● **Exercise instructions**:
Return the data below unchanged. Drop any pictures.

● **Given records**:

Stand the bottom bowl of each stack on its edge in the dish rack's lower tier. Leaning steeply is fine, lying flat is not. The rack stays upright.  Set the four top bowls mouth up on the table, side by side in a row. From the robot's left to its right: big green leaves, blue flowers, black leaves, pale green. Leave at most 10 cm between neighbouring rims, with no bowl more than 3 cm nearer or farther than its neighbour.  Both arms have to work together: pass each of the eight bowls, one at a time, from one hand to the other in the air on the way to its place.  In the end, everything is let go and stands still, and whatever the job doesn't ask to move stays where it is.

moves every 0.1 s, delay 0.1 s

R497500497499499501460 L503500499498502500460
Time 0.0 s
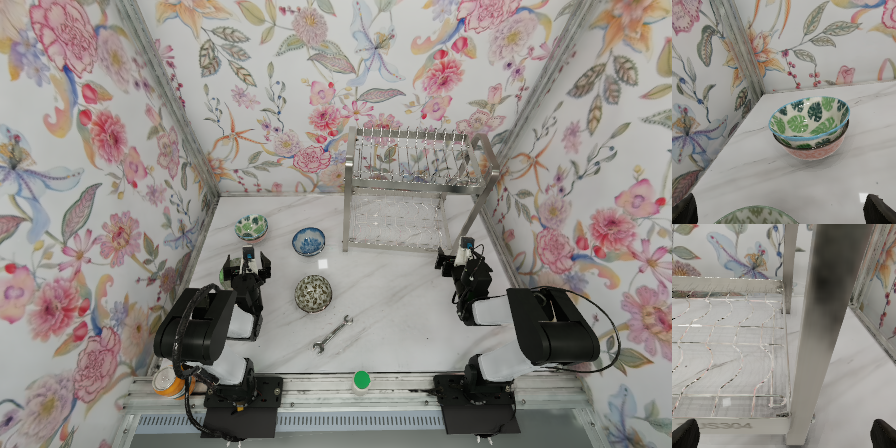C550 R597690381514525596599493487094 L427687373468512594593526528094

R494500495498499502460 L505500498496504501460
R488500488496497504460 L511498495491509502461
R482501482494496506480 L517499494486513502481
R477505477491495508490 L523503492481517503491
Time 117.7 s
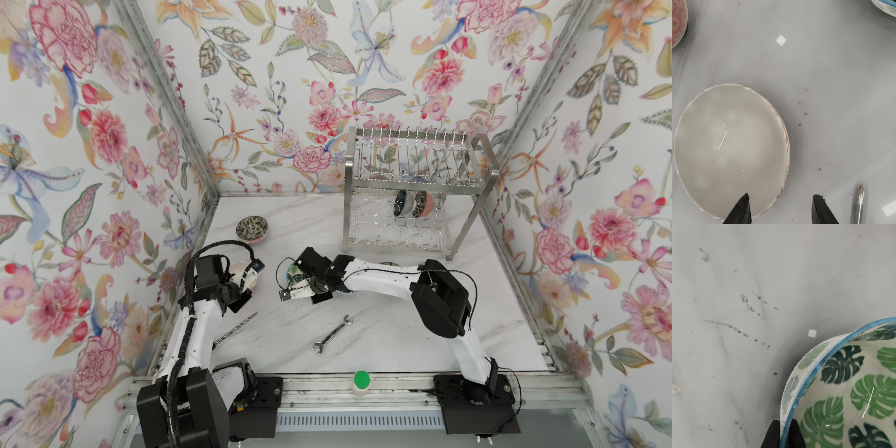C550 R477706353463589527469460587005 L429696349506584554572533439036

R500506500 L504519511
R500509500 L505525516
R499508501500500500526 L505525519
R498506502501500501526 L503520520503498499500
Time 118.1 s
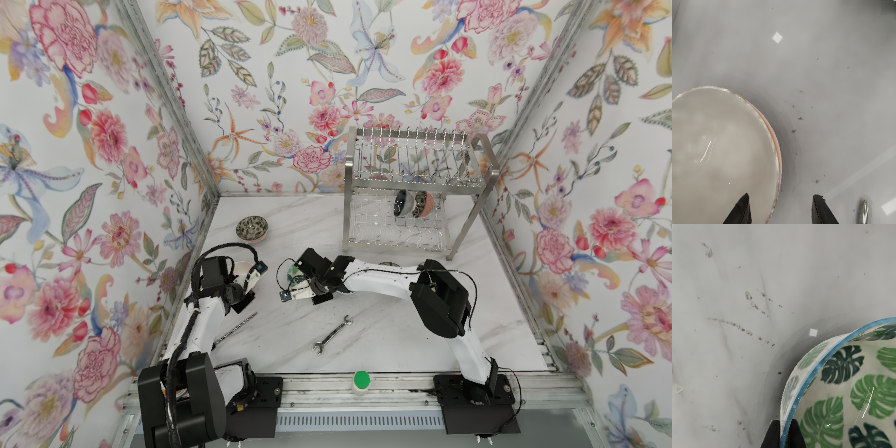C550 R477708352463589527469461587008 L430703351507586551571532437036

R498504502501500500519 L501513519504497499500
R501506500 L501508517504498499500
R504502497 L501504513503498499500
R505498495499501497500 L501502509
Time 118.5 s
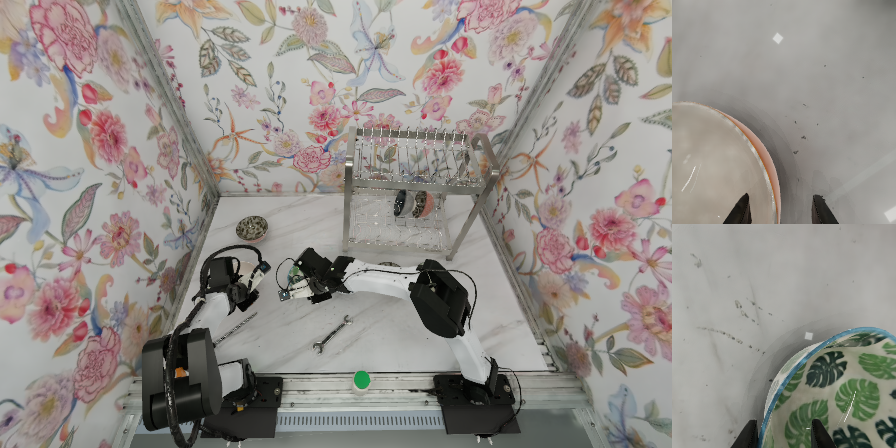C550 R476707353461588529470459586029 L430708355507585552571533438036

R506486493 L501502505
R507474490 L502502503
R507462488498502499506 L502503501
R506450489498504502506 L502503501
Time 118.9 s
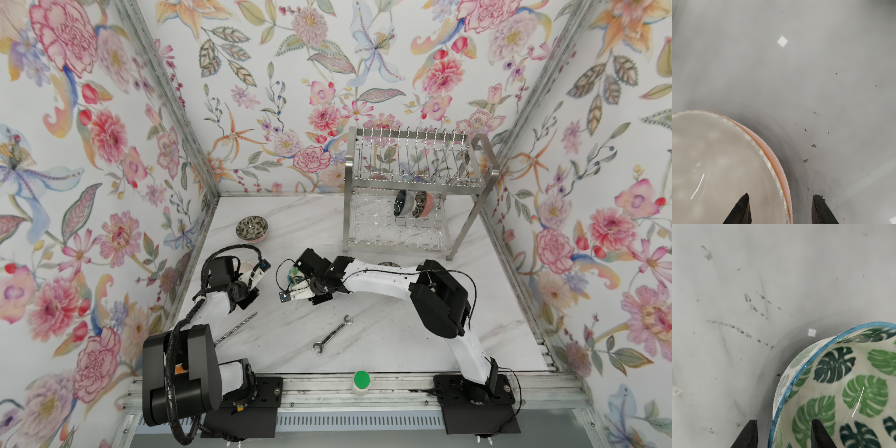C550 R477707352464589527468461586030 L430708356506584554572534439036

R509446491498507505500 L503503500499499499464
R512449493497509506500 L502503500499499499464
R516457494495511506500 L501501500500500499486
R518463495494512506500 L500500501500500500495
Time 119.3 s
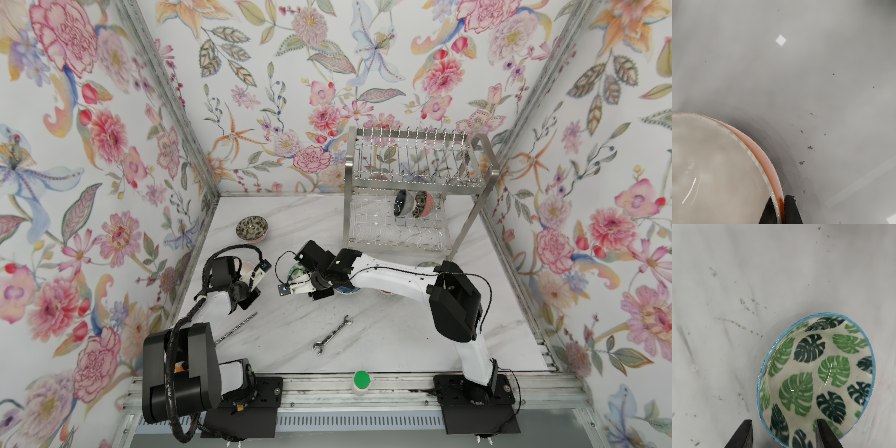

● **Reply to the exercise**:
Stand the bottom bowl of each stack on its edge in the dish rack's lower tier. Leaning steeply is fine, lying flat is not. The rack stays upright.  Set the four top bowls mouth up on the table, side by side in a row. From the robot's left to its right: big green leaves, blue flowers, black leaves, pale green. Leave at most 10 cm between neighbouring rims, with no bowl more than 3 cm nearer or farther than its neighbour.  Both arms have to work together: pass each of the eight bowls, one at a time, from one hand to the other in the air on the way to its place.  In the end, everything is let go and stands still, and whatever the job doesn't ask to move stays where it is.

moves every 0.1 s, delay 0.1 s

R497500497499499501460 L503500499498502500460
Time 0.0 s
C550 R597690381514525596599493487094 L427687373468512594593526528094

R494500495498499502460 L505500498496504501460
R488500488496497504460 L511498495491509502461
R482501482494496506480 L517499494486513502481
R477505477491495508490 L523503492481517503491
Time 117.7 s
C550 R477706353463589527469460587005 L429696349506584554572533439036

R500506500 L504519511
R500509500 L505525516
R499508501500500500526 L505525519
R498506502501500501526 L503520520503498499500
Time 118.1 s
C550 R477708352463589527469461587008 L430703351507586551571532437036

R498504502501500500519 L501513519504497499500
R501506500 L501508517504498499500
R504502497 L501504513503498499500
R505498495499501497500 L501502509
Time 118.5 s
C550 R476707353461588529470459586029 L430708355507585552571533438036

R506486493 L501502505
R507474490 L502502503
R507462488498502499506 L502503501
R506450489498504502506 L502503501
Time 118.9 s
C550 R477707352464589527468461586030 L430708356506584554572534439036

R509446491498507505500 L503503500499499499464
R512449493497509506500 L502503500499499499464
R516457494495511506500 L501501500500500499486
R518463495494512506500 L500500501500500500495
Time 119.3 s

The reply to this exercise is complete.